In any event, Baldwin got tired of waiting for his wife and climbed upstairs and banged on the door. Warden opened it, saw Baldwin, and slammed the door in his face. Mollie, terrified, pleaded with Warden to drive her husband away and he agreed to force Baldwin to leave. It seems logical to assume Mollie was living with Warden, based on her running to him for help and his willingness to chase her husband off.
Warden snatched up a hammer and flung open the door. Baldwin, whose anger had not been at all assuaged by having a door slammed in his face, was ready to fight. A brawl ensued. Warden was armed with the hammer, but Baldwin had a definitive advantage. At 35, he was much younger than Warden. He was also a laborer who was accustomed to physical strain. Edward Warden was 44, and he worked the electric lights at the playhouse.
Nevertheless, Warden made a first wild strike at Baldwin with the hammer, which his opponent deflected. A second blow landed squarely, inflicting a deep wound on Baldwin’s skull. The bloodied Baldwin let out a roar and grappled for the hammer, ultimately seizing it from Warden.

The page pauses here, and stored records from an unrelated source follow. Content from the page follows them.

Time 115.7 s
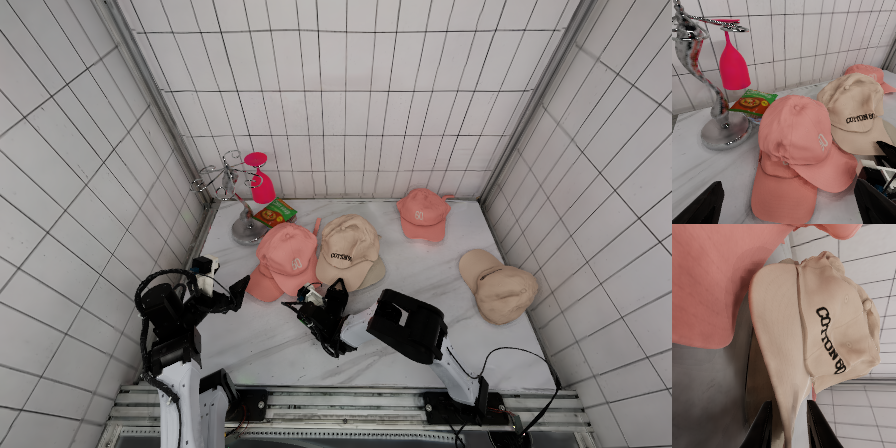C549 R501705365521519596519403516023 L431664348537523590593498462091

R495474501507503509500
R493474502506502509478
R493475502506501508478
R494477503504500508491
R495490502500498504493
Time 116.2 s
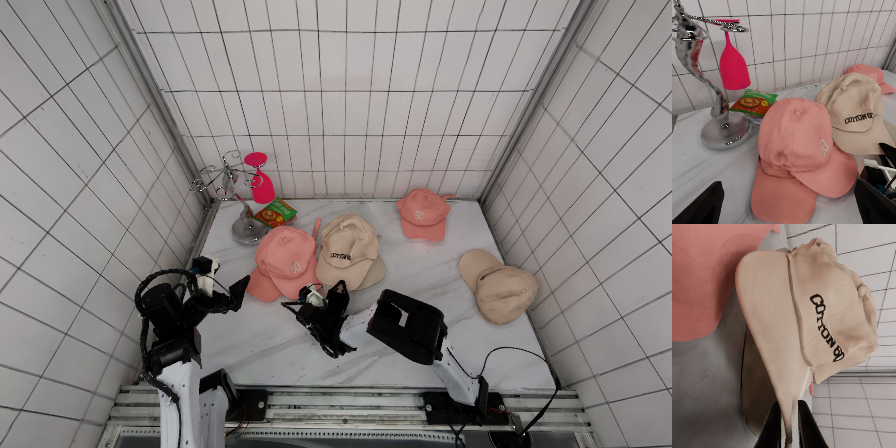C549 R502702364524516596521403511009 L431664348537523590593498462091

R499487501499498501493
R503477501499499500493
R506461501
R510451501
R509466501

The theatre employee was dealt a terrific blow and immediately crumpled over and lay lifeless on the carpeted staircase. His skull, the Cincinnati Post revealed, was crushed like an eggshell.

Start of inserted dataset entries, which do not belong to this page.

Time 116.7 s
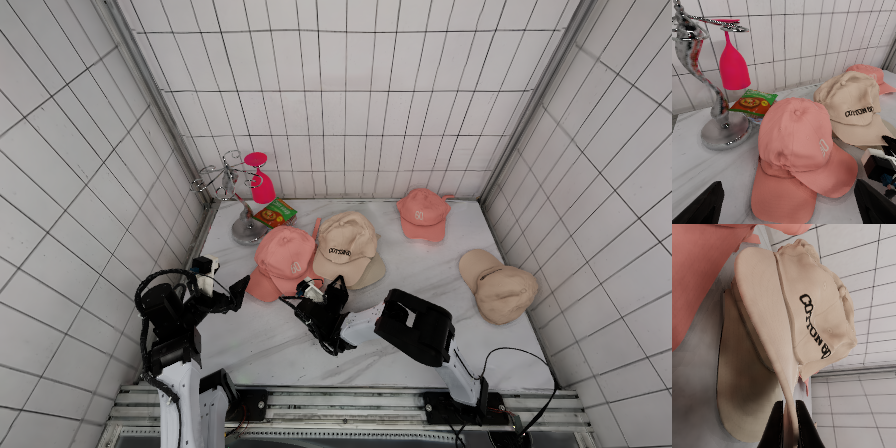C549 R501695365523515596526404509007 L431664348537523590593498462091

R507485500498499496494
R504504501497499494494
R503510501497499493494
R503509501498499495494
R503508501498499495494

Baldwin staggered backward and then out of the building, with the sound of his wife’s screams of horror in the night air. He immediately went to the police station where he gave himself up. He returned with the police to the scene shortly afterward, where Mrs. Baldwin, the Marshalls, and Anna Toker were arrested. Brooks Frazer, Baldwin’s saloon friend, was supposed to be arrested too. He cleverly asked the police if he could ride with his friend, giving the police the impression he would be easy to manage, but managed to slip away while their backs were turned.
The last two short articles published about the case mentioned that, two days after the murder, charges against Mollie Baldwin were dismissed and she was freed from jail.
With his head tied up in bandages, John Baldwin, was in Police Court a few days later a charge of murder, and the prisoner said he killed Warden in self-defense. His case was continued to Mar 31 and bond was set at $2500.
One sad little footnote to the story was that Warden had a brother who was in the hospital suffering from heart lesions and his health was so frail that they were afraid to tell him of his brother’s murder. There was some concern he would ask for Edward, who came to see him daily, and a question of whether they should wait until the day of the funeral to inform him of his brother’s passing.
Unfortunately, like so many stories from this era, the newspapers quickly moved on without providing any resolution to any of our questions. I couldn’t learn anything else about the case in the newspaper archives. I briefly visited the Ancestry database but Baldwin and Casey (Mollie’s maiden name) were common. I didn’t find a prison or a divorce record. That’s not to say those records don’t exist, but I didn’t see them.
My guess is Baldwin managed to beat the charge with his claim of self-defense. If there had been a trial, especially a sensational one, the newspapers would have been all over it. But who knows?